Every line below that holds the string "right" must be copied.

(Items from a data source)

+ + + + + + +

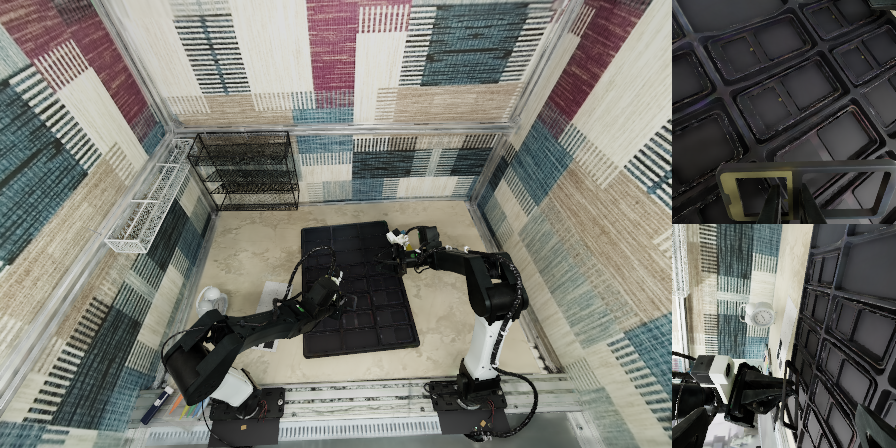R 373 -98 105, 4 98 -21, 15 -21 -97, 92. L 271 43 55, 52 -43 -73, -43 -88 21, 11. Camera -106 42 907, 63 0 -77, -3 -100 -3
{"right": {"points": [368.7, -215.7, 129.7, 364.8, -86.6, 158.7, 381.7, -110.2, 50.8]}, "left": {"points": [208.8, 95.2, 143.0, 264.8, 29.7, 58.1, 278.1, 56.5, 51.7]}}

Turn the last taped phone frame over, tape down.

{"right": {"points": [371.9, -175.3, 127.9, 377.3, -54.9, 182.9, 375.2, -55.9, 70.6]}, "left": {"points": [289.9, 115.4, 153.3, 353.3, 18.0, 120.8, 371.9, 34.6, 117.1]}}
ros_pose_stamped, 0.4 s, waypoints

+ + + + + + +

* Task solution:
{"right": {"points": [368.7, -215.7, 129.7, 364.8, -86.6, 158.7, 381.7, -110.2, 50.8]}, "left": {"points": [208.8, 95.2, 143.0, 264.8, 29.7, 58.1, 278.1, 56.5, 51.7]}}
{"right": {"points": [371.9, -175.3, 127.9, 377.3, -54.9, 182.9, 375.2, -55.9, 70.6]}, "left": {"points": [289.9, 115.4, 153.3, 353.3, 18.0, 120.8, 371.9, 34.6, 117.1]}}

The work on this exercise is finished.